BookWatch: Paid leave for caregivers would be a boost for employers, workers and the economy 

United States

The Biden administration’s American Jobs Plan contains what might seem like a surprise: $ 400 billion for “caregiving infrastructure.” While some might scratch their heads to see eldercare and childcare listed alongside roads and bridges, this reframing is a critical one — and something for which care advocates have been calling for years. It also ought to make the U.S. business community sit up and take notice.  

If it seems counterintuitive to think of care as infrastructure, consider that our connections to each other are essential to a functioning society. Support for care is as vital, as wide-ranging, and as badly neglected as our interstate highway system. Most every worker at every job in America has a family with elders, children or someone who is critically ill needing care—and if there’s nobody to care for those vulnerable people, employees can’t go to work and families suffer. 
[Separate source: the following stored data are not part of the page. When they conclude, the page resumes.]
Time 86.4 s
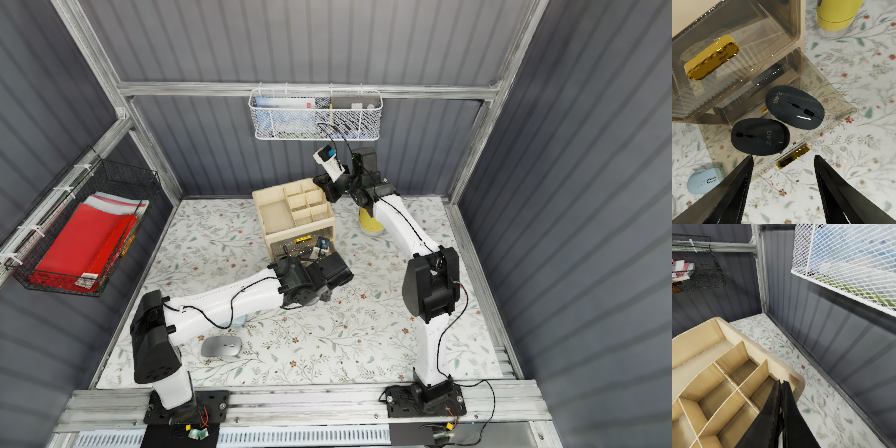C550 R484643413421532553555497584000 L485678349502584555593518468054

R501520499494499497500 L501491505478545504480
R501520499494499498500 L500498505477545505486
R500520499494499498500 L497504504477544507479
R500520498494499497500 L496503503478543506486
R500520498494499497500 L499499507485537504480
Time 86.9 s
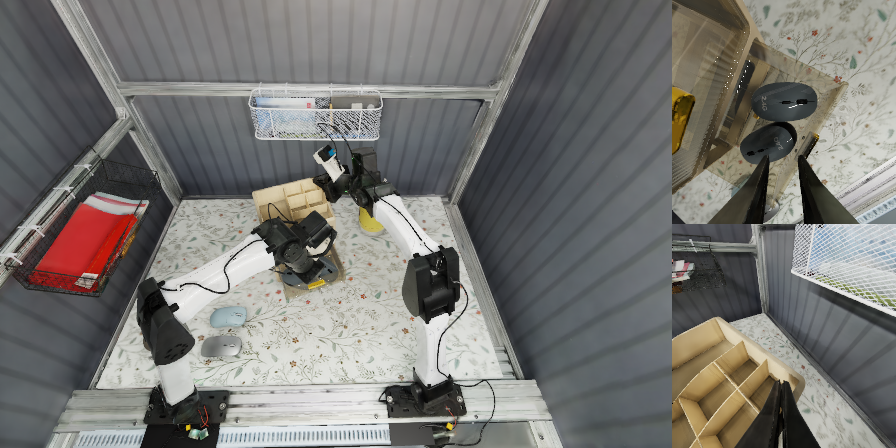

Rethinking and revaluing care in all its forms is long overdue. During the COVID-19 pandemic, as we all isolated in our homes, overburdened by caring for our families, I’ve been reminded powerfully of my years tending my husband through cancer and life-threatening complications of stem cell transplant. I had to quit working; my time and energy went to juggling his care and that of our kids, producing financial strain and extreme stress. I am hardly alone in this struggle with care; the challenge is vast and systemic.  

The powerful strain of individualism in American culture means we often rely solely on a single person as a family caregiver, or on our siloed close families, in times of crisis. The pandemic exposed the cracks in our broken systems of caring for each other. The effects of those cracks are enormous: some 53 million Americans are unpaid family caregivers for an adult friend or family member. That number will only grow as the baby boomers continue to age, and GenX and millennial caregivers will increasingly be squeezed by care responsibilities and associated financial pressures. 
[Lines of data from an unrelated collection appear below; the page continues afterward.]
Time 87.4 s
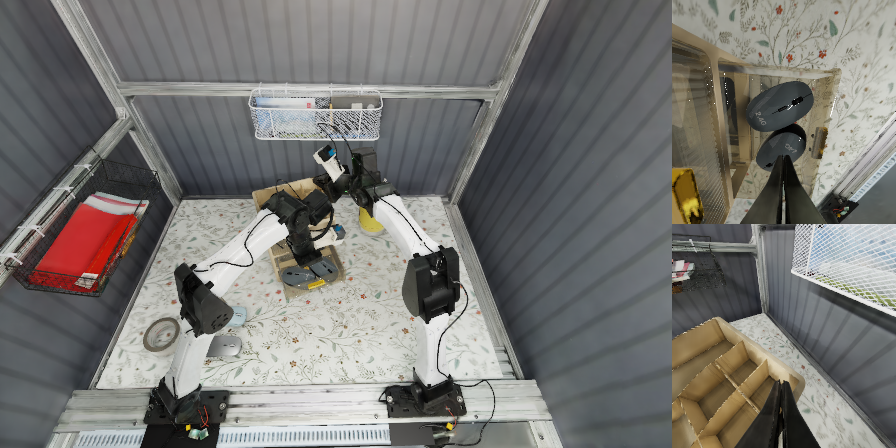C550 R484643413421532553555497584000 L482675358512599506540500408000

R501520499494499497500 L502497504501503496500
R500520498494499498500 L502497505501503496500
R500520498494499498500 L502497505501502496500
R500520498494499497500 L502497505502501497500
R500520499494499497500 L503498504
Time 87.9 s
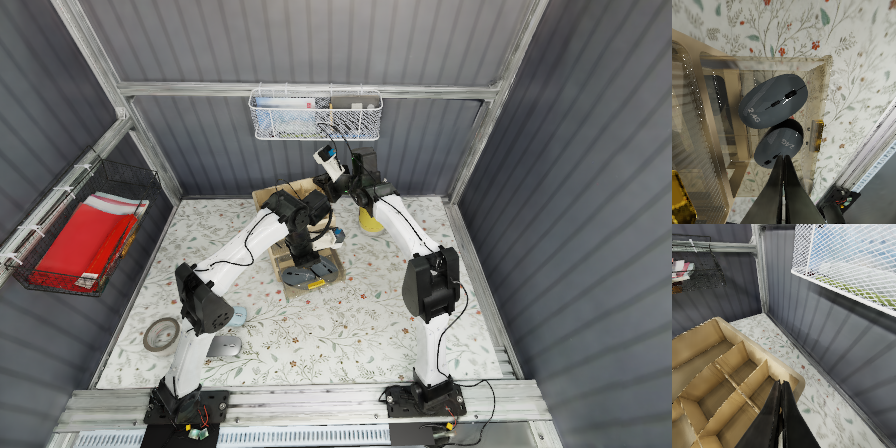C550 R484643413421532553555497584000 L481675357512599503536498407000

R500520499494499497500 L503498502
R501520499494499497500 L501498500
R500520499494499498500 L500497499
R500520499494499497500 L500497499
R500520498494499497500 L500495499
As I became keenly aware through my family’s ordeal, and as the pandemic made brutally clear, the work of those family caregivers receives almost no societal support, nor does childcare. The U.S. is the only industrialized nation without a policy mandating paid maternity leave, and one of very few without a paid family leave policy. Moreover, paid care workers are underpaid and have few job protections. 
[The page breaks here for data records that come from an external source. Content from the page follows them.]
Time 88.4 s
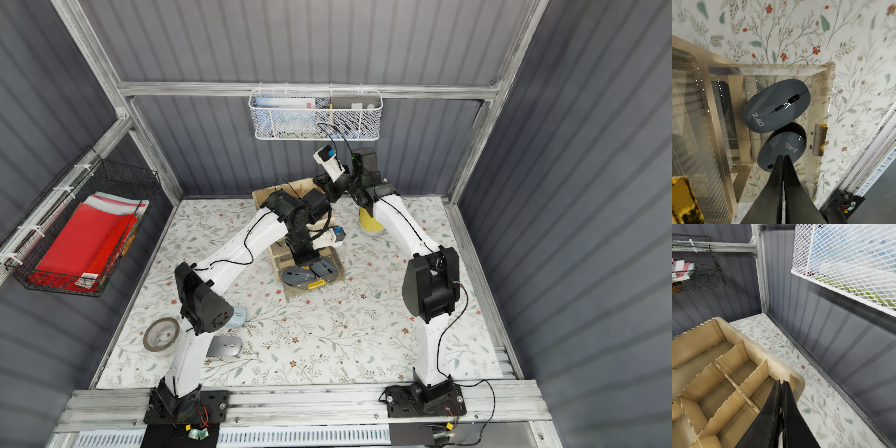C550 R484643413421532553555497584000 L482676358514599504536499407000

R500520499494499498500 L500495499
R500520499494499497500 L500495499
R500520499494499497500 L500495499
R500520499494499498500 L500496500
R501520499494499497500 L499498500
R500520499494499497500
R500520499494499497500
The Biden administration is starting to deliver on its campaign promises to rethink social supports for care in all its forms: unpaid family caregiving for the ill, eldercare, childcare, paid care work, and more. But there’s much more to do — and the business community has a crucial opportunity to lead.

Care isn’t just at the top of the president’s policy agenda; it should also be a priority for the private sector as it seeks to recover from the shocks of 2020 and the ongoing pandemic. Companies have an opportunity to lead by supporting employees who care for family members. Doing so is the right thing to do morally and makes good business sense. 

Hundreds of companies have recognized the importance of providing more support for employees, calling on Congress to enact paid leave as part of pandemic relief. A coalition of small businesses has also advocated for publicly funded paid leave that would help them compete to attract workers. 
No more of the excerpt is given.